The permanent war undergirds every aspect of Big Brother's authoritarian program, excusing censorship, propaganda, secret police, and privation. In other words, it's terribly convenient.
And conveniently terrible. Bush's alarming speech pointed to a shadowy enemy that lurks in more 60 countries, including the US. He announced a policy of using maximum force against any individuals or nations he designates as our enemies, without color of international law, due process, or democratic debate.
He explicitly warned that much of the war will be conducted in secret. He rejected negotiation as a tool of diplomacy.
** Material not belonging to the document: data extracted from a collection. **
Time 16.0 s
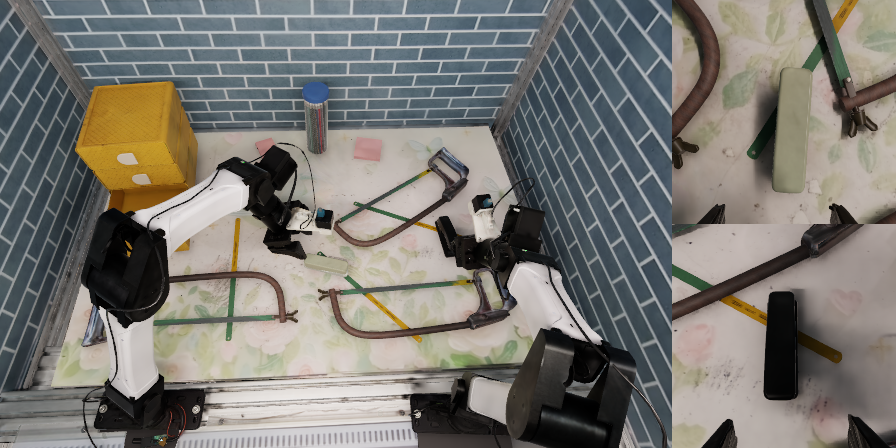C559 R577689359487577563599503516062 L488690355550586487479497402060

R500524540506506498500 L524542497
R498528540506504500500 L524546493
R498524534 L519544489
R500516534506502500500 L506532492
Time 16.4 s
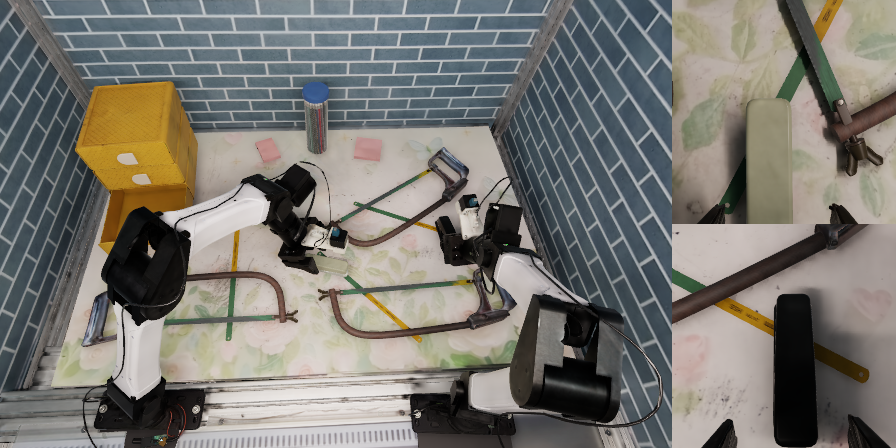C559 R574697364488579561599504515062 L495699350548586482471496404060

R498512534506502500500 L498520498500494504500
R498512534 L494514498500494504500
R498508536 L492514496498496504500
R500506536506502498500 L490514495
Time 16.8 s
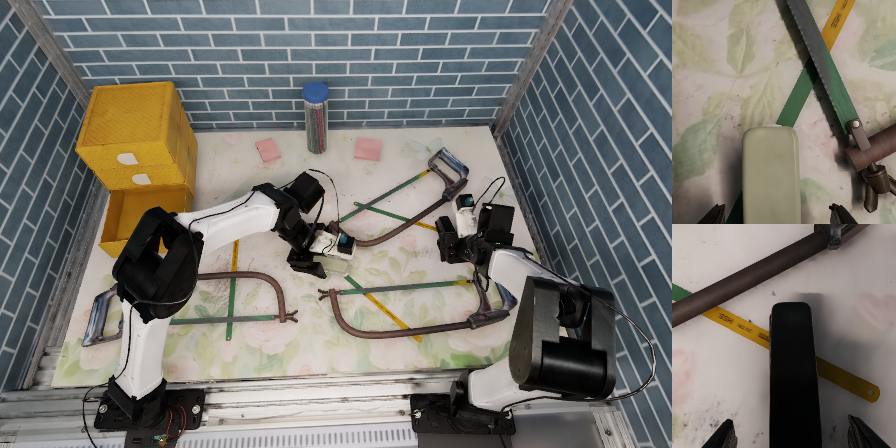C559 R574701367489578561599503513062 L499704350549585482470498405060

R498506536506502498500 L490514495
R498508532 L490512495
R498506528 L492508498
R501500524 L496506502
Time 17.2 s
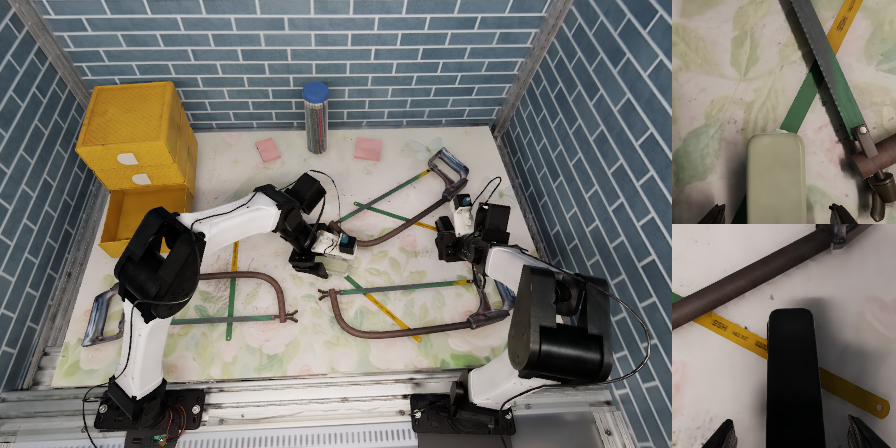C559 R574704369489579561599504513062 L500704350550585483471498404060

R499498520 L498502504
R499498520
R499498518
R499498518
He announced starkly that any country that doesn't knuckle under to US demands will be regarded as an enemy. He heralded the creation of a powerful new cabinet-level police agency called the "Office of Homeland Security." Orwell couldn't have named it better.
By turns folksy ("Ya know what?") and chillingly bellicose ("Either you are with us, or you are with the terrorists"), Bush stepped comfortably into the role of Big Brother, who needs to be loved as well as feared. Meanwhile, his administration acted swiftly to realize the governing principles of Oceania:
WAR IS PEACE. A reckless war that will likely bring about a deadly cycle of retaliation is being sold to us as the means to guarantee our safety. Meanwhile, we've been instructed to accept the permanent war as a fact of daily life. As the inevitable slaughter of innocents unfolds overseas, we are to "live our lives and hug our children."
FREEDOM IS SLAVERY. "Freedom itself is under attack," Bush said, and he's right. Americans are about to lose many of their most cherished liberties in a frenzy of paranoid legislation. The government proposes to tap our phones, read our email and seize our credit card records without court order. It seeks authority to detain and deport immigrants without cause or trial. It proposes to use foreign agents to spy on American citizens. To save freedom, the warmongers intend to destroy it.
IGNORANCE IS STRENGTH. America's "new war" against terrorism will be fought with unprecedented secrecy, including heavy press restrictions not seen for years, the Pentagon has advised. Meanwhile, the sorry history of American imperialism -- collaboration with terrorists, bloody proxy wars against civilians, forcible replacement of democratic governments with corrupt dictatorships -- is strictly off-limits to mainstream media. Lest it weaken our resolve, we are not to be allowed to understand the reasons underlying the horrifying crimes of September 11.
The defining speech of Bush's presidency points toward an Orwellian future of endless war, expedient lies, and ubiquitous social control. But unlike 1984's doomed protagonist, we've still got plenty of space to maneuver and plenty of ways to resist.
It's time to speak and to act. It falls on us now to take to the streets, bearing a clear message for the warmongers: We don't love Big Brother.